There is no known biological requirement for germanium (Ge), germanates, or any organogermanium compound. Ge deficiency has not been demonstrated in any animal. The estimated average dietary intake of Ge in humans is 1.5 mg/d. Ge is widely distributed in edible foods, all of which, with few exceptions, contain less than 5 ppm Ge, since higher levels are toxic to most plants. Ingestion of Ge compounds has been shown to produce toxic effects in experimental animals.

In recent years inorganic germanium salts and novel organogermanium compounds, such as carboxyethyl germanium sesquioxide (Ge-132) and lactate-citrate-germanate (Ge lactate citrate) have been sold as “nutritional supplements” in some countries for their purported immunomodulatory effects or as health-producing elixirs, resulting sulting in intakes of Ge significantly exceeding the estimated average dietary intake. Since 1982, there have been 18 reported cases of acute renal dysfunction or failure, including two deaths, linked to oral intake of Ge elixirs containing germanium dioxide (GeO2) or Ge-132. In these cases, biopsies show vacuolar degeneration in renal tubular epithelial cells, without proteinuria or hematuria, in the absence of glomerular changes. Serum creatinine levels have been well above 400 μmol/L in such patients. In 17 of 18 cases, accumulated elemental Ge intakes reportedly ranged between 16 to 328 g over a 4–36 mo period, or between 100 to 2000 times the average estimated dietary intake for human. In surviving patients, renal function improved after discontinuation of Ge supplementation. However, in no case was recovery complete.

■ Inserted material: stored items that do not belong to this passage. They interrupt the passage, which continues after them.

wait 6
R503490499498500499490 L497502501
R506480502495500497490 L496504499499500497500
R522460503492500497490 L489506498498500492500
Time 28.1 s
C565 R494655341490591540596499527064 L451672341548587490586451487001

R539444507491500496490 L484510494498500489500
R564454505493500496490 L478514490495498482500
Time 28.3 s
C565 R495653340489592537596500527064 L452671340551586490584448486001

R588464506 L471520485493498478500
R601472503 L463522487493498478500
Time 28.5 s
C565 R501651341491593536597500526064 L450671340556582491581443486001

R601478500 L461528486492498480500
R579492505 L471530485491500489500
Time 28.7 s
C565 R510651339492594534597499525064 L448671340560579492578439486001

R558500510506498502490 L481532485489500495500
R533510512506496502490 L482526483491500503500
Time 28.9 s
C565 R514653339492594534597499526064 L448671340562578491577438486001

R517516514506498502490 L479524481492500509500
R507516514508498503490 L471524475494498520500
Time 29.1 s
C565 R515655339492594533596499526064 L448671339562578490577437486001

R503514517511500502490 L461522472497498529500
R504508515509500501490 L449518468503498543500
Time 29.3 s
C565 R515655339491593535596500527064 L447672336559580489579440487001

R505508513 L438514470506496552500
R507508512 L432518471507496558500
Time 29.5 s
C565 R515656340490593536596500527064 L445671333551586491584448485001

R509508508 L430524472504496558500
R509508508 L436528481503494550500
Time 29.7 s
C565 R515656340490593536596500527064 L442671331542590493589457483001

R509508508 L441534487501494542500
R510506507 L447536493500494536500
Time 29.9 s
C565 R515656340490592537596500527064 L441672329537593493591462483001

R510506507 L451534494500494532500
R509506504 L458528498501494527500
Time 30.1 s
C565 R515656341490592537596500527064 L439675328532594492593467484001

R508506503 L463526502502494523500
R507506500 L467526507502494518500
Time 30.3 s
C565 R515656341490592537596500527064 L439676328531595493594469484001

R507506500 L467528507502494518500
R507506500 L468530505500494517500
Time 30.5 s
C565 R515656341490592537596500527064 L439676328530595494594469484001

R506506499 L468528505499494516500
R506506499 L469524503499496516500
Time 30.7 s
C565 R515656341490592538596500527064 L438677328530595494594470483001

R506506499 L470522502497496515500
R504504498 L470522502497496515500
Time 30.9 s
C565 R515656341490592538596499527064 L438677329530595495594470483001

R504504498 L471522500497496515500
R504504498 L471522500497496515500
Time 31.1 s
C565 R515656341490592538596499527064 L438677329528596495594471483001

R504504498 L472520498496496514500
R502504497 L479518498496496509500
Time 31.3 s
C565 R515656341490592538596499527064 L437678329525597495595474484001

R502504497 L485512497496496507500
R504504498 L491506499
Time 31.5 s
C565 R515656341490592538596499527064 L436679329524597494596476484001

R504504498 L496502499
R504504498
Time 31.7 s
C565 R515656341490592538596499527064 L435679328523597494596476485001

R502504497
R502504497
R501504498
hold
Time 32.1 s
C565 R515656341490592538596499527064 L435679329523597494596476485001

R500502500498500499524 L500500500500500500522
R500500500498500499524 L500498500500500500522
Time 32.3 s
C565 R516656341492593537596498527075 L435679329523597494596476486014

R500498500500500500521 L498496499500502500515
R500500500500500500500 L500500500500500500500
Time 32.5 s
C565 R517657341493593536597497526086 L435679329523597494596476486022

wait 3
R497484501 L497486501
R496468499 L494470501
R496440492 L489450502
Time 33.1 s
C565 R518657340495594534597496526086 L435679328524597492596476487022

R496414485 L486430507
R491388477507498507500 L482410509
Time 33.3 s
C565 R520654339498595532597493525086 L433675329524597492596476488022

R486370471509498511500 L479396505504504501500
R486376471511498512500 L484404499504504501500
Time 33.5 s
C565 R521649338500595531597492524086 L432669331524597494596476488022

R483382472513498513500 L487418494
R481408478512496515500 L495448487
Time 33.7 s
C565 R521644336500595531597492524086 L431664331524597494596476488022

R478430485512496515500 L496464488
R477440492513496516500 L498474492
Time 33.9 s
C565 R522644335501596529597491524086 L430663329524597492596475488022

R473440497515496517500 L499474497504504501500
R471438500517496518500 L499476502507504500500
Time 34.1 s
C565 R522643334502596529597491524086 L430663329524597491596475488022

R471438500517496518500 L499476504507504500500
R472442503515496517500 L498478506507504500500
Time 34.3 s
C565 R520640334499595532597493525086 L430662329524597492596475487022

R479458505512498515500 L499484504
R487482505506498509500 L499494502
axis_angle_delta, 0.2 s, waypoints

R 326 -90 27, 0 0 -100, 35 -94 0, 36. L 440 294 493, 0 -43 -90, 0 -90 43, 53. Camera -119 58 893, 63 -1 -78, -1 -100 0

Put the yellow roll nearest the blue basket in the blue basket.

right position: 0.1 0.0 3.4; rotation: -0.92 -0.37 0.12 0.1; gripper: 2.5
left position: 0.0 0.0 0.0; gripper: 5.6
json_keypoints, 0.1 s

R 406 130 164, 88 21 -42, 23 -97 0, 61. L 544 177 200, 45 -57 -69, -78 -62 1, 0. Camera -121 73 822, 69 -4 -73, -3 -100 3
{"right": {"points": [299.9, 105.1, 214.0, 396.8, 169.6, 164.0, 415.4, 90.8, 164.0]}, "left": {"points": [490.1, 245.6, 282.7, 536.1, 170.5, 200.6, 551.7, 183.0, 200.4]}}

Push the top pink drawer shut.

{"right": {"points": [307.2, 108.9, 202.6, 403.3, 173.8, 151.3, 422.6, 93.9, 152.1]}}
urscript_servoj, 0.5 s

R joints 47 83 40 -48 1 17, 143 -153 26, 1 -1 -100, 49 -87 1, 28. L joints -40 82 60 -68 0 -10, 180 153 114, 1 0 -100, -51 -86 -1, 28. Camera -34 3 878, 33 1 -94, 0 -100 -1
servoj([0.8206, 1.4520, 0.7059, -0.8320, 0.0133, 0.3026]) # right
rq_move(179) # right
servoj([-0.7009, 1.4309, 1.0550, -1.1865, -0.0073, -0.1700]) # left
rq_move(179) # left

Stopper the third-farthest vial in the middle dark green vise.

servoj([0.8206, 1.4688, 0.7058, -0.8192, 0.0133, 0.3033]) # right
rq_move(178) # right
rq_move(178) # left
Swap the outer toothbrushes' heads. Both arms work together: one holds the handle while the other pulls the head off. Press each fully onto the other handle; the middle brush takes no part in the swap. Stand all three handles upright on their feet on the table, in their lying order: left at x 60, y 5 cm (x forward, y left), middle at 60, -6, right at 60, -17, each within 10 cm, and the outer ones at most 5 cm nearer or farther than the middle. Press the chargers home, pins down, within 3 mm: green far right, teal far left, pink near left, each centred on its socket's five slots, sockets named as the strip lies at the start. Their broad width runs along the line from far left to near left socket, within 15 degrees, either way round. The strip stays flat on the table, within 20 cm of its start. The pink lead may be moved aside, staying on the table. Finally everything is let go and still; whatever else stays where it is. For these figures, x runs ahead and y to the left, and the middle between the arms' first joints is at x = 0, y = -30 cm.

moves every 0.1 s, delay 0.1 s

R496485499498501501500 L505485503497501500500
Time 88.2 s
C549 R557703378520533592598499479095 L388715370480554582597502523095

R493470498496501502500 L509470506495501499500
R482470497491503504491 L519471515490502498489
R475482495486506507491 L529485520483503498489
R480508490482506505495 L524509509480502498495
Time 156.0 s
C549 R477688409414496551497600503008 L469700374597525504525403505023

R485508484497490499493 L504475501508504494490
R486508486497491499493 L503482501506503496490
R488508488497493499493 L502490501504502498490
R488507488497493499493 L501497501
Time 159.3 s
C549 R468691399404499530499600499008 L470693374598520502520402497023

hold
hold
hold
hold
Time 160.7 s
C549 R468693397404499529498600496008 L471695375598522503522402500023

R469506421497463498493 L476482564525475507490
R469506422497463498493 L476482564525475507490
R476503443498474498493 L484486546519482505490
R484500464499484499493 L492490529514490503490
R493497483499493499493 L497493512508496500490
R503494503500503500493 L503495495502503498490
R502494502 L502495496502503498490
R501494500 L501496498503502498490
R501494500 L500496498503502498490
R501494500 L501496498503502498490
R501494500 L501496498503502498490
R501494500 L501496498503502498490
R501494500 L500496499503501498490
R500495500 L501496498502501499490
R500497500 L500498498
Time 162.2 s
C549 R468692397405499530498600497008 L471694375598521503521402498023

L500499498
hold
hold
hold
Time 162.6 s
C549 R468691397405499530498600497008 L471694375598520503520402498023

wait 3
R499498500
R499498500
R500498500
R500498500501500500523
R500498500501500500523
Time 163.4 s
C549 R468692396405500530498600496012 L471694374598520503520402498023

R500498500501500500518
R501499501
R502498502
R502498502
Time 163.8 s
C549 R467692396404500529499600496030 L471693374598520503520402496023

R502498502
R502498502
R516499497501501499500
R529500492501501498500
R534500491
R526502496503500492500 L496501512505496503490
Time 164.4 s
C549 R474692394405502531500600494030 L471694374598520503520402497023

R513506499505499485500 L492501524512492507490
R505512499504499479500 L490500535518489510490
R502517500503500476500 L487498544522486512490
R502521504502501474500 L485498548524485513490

One organogermanium compound, an azaspiran organogermanium compound, 2-aza-8-germanspiro[4,5] decane-2-propamine-8,8-diethyl-N,N-dimethyl dichloride (spirogermanium), has been found to cause both neurotoxicity and pulmonary toxicity in phase I and II studies examining its chemotherapeutic potential as an antitumor drug in the treatment of various malignancies. In cancer patients given the drug spirogermanium, 40% experienced marked, yet transient neurotoxicity. Two patients suffered from pulmonary toxicity. Results of phases I and II human cancer trials for spirogermanium have not been favorable, with the exception of moderate benefits for three types of malignancies.

It is recommended that patients exposed to long-term (>3 mo) Ge supplementation at levels well above the estimated daily intake be medically supervised and monitored for potential renal-, pulmonaryor neurotoxicity. Further study regarding the mechanism of Geinduced nephrotoxicity in human is warranted.